ERRORS IN FACT IN THE NEW YORK TIMES
Did the Times really fire Jayson Blair? Is he not really ghost-writing stories to this day? Or is the paper riddled with writers who make up facts to suit their whims? Does it even employ fact-checkers anymore?
On Wednesday, the Times ran a lengthy piece on the tragic mass murder of a Baltimore family. The Dawson family lived in inner city Baltimore, and were outspoken opponents of the drug culture that surrounded them. On Oct 16, 2002 Darrell Brooks, a local drug dealer, set fire to their home. He killed the entire family--mother, father and five children.
Advocates of drug legalization, think about that. Gun control advocates might want to think about it too. Brooks didn't use a gun, and killed seven defenseless people. But a gun might have stopped him.
But back to the Times' version of events.

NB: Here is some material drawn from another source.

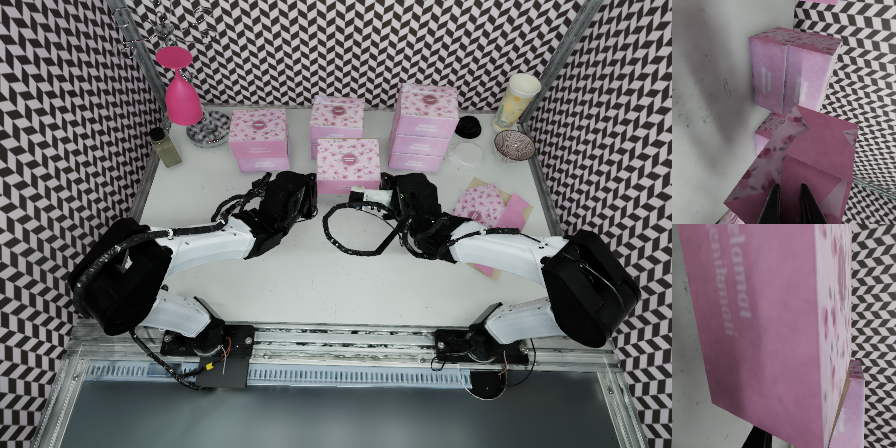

After the fire, the Times says Baltimore Mayor Martin O'Malley went to a local radio station and had a few words with its on-air staff:
A few hours after the fire, two Baltimore talk radio hosts implied that the disaster was the fault of "nitwit" politicians. Mr. O'Malley sped to the radio station, where he bawled out the hosts. For five minutes. On the air. And then said, "Gentlemen, if you enjoyed that, come outside after the show."
It makes a fine story, and one that shows the swaggering side of Baltimore's Boy Mayor. But according to one of the unnamed talk show hosts, it didn't happen. WBAL's Rob Dougals is one of those two talk show hosts. He says the Times' Jeffrey Gettleman got it all wrong (scroll down a ways; he doesn't have permalinks to individual posts):
Not only is the above paragraph [from the Times] incorrect - (the broadcast in question was not even on the same day as the fire, much less a "few hours after the fire"; and, O'Malley was in studio with us for more than 30 minutes of give and take, not five minutes where he "bawled" us out) - Gettleman's assistant spoke with me at length and was informed otherwise about the assertions made. So there was plenty of opportunity for the Times to get it right.
If they can't get this right when they had every opportunity, what else in that story may be false? What else in that paper, day in and day out, may be false?